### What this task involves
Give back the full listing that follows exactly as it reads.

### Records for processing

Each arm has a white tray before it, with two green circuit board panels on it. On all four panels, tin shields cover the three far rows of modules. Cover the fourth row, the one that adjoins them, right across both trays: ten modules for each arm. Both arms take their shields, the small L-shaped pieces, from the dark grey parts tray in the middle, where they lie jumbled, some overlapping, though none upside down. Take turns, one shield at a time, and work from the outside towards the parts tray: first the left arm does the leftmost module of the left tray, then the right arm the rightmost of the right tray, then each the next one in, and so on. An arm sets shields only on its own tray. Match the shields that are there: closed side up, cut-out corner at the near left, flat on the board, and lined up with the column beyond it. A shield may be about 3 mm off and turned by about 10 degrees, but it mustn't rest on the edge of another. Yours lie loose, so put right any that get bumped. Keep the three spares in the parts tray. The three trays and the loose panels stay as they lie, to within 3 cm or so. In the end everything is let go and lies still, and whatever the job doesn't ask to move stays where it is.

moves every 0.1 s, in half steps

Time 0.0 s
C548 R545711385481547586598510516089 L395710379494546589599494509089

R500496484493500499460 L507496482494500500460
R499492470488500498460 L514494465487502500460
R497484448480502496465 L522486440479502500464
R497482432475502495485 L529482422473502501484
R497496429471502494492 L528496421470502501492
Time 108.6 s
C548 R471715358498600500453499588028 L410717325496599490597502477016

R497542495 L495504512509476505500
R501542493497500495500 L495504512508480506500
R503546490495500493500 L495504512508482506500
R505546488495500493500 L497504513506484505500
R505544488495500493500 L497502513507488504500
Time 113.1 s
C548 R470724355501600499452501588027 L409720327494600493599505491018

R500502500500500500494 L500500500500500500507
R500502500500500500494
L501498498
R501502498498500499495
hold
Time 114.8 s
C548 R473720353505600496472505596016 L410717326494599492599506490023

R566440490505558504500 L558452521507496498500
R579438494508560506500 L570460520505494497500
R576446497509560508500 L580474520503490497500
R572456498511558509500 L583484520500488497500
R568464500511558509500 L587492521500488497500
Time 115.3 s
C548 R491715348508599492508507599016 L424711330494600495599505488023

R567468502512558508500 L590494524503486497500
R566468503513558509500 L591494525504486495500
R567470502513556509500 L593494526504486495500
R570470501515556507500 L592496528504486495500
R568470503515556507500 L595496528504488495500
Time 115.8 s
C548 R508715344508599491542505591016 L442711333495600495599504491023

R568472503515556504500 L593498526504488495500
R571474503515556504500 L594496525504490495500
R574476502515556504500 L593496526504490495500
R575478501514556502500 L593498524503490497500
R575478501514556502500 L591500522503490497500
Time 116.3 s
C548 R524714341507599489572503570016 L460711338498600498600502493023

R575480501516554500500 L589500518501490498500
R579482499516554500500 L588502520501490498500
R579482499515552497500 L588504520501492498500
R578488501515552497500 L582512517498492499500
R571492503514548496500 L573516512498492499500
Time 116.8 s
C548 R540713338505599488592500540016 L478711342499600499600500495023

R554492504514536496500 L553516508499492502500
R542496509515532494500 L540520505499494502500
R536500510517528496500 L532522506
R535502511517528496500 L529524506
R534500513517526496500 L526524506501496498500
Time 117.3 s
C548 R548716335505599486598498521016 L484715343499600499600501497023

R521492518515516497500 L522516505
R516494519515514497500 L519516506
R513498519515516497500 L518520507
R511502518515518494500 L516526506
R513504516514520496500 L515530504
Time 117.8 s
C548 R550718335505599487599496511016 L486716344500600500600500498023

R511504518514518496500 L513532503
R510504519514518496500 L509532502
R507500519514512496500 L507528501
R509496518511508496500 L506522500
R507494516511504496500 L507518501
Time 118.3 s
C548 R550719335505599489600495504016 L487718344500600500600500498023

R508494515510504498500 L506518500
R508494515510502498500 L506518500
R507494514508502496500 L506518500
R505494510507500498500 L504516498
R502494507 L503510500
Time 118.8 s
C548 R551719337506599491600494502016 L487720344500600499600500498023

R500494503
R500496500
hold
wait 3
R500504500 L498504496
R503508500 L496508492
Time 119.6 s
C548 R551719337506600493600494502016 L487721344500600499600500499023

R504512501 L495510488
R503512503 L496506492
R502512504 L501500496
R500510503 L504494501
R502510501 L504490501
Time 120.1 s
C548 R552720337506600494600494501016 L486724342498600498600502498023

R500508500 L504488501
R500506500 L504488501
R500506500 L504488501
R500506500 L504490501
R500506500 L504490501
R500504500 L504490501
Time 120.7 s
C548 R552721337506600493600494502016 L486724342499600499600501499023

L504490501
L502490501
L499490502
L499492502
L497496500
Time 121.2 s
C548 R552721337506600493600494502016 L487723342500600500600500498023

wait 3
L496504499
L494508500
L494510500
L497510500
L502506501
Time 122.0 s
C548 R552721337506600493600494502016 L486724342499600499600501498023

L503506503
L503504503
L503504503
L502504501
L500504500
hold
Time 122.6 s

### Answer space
Each arm has a white tray before it, with two green circuit board panels on it. On all four panels, tin shields cover the three far rows of modules. Cover the fourth row, the one that adjoins them, right across both trays: ten modules for each arm. Both arms take their shields, the small L-shaped pieces, from the dark grey parts tray in the middle, where they lie jumbled, some overlapping, though none upside down. Take turns, one shield at a time, and work from the outside towards the parts tray: first the left arm does the leftmost module of the left tray, then the right arm the rightmost of the right tray, then each the next one in, and so on. An arm sets shields only on its own tray. Match the shields that are there: closed side up, cut-out corner at the near left, flat on the board, and lined up with the column beyond it. A shield may be about 3 mm off and turned by about 10 degrees, but it mustn't rest on the edge of another. Yours lie loose, so put right any that get bumped. Keep the three spares in the parts tray. The three trays and the loose panels stay as they lie, to within 3 cm or so. In the end everything is let go and lies still, and whatever the job doesn't ask to move stays where it is.

moves every 0.1 s, in half steps

Time 0.0 s
C548 R545711385481547586598510516089 L395710379494546589599494509089

R500496484493500499460 L507496482494500500460
R499492470488500498460 L514494465487502500460
R497484448480502496465 L522486440479502500464
R497482432475502495485 L529482422473502501484
R497496429471502494492 L528496421470502501492
Time 108.6 s
C548 R471715358498600500453499588028 L410717325496599490597502477016

R497542495 L495504512509476505500
R501542493497500495500 L495504512508480506500
R503546490495500493500 L495504512508482506500
R505546488495500493500 L497504513506484505500
R505544488495500493500 L497502513507488504500
Time 113.1 s
C548 R470724355501600499452501588027 L409720327494600493599505491018

R500502500500500500494 L500500500500500500507
R500502500500500500494
L501498498
R501502498498500499495
hold
Time 114.8 s
C548 R473720353505600496472505596016 L410717326494599492599506490023

R566440490505558504500 L558452521507496498500
R579438494508560506500 L570460520505494497500
R576446497509560508500 L580474520503490497500
R572456498511558509500 L583484520500488497500
R568464500511558509500 L587492521500488497500
Time 115.3 s
C548 R491715348508599492508507599016 L424711330494600495599505488023

R567468502512558508500 L590494524503486497500
R566468503513558509500 L591494525504486495500
R567470502513556509500 L593494526504486495500
R570470501515556507500 L592496528504486495500
R568470503515556507500 L595496528504488495500
Time 115.8 s
C548 R508715344508599491542505591016 L442711333495600495599504491023

R568472503515556504500 L593498526504488495500
R571474503515556504500 L594496525504490495500
R574476502515556504500 L593496526504490495500
R575478501514556502500 L593498524503490497500
R575478501514556502500 L591500522503490497500
Time 116.3 s
C548 R524714341507599489572503570016 L460711338498600498600502493023

R575480501516554500500 L589500518501490498500
R579482499516554500500 L588502520501490498500
R579482499515552497500 L588504520501492498500
R578488501515552497500 L582512517498492499500
R571492503514548496500 L573516512498492499500
Time 116.8 s
C548 R540713338505599488592500540016 L478711342499600499600500495023

R554492504514536496500 L553516508499492502500
R542496509515532494500 L540520505499494502500
R536500510517528496500 L532522506
R535502511517528496500 L529524506
R534500513517526496500 L526524506501496498500
Time 117.3 s
C548 R548716335505599486598498521016 L484715343499600499600501497023

R521492518515516497500 L522516505
R516494519515514497500 L519516506
R513498519515516497500 L518520507
R511502518515518494500 L516526506
R513504516514520496500 L515530504
Time 117.8 s
C548 R550718335505599487599496511016 L486716344500600500600500498023

R511504518514518496500 L513532503
R510504519514518496500 L509532502
R507500519514512496500 L507528501
R509496518511508496500 L506522500
R507494516511504496500 L507518501
Time 118.3 s
C548 R550719335505599489600495504016 L487718344500600500600500498023

R508494515510504498500 L506518500
R508494515510502498500 L506518500
R507494514508502496500 L506518500
R505494510507500498500 L504516498
R502494507 L503510500
Time 118.8 s
C548 R551719337506599491600494502016 L487720344500600499600500498023

R500494503
R500496500
hold
wait 3
R500504500 L498504496
R503508500 L496508492
Time 119.6 s
C548 R551719337506600493600494502016 L487721344500600499600500499023

R504512501 L495510488
R503512503 L496506492
R502512504 L501500496
R500510503 L504494501
R502510501 L504490501
Time 120.1 s
C548 R552720337506600494600494501016 L486724342498600498600502498023

R500508500 L504488501
R500506500 L504488501
R500506500 L504488501
R500506500 L504490501
R500506500 L504490501
R500504500 L504490501
Time 120.7 s
C548 R552721337506600493600494502016 L486724342499600499600501499023

L504490501
L502490501
L499490502
L499492502
L497496500
Time 121.2 s
C548 R552721337506600493600494502016 L487723342500600500600500498023

wait 3
L496504499
L494508500
L494510500
L497510500
L502506501
Time 122.0 s
C548 R552721337506600493600494502016 L486724342499600499600501498023

L503506503
L503504503
L503504503
L502504501
L500504500
hold
Time 122.6 s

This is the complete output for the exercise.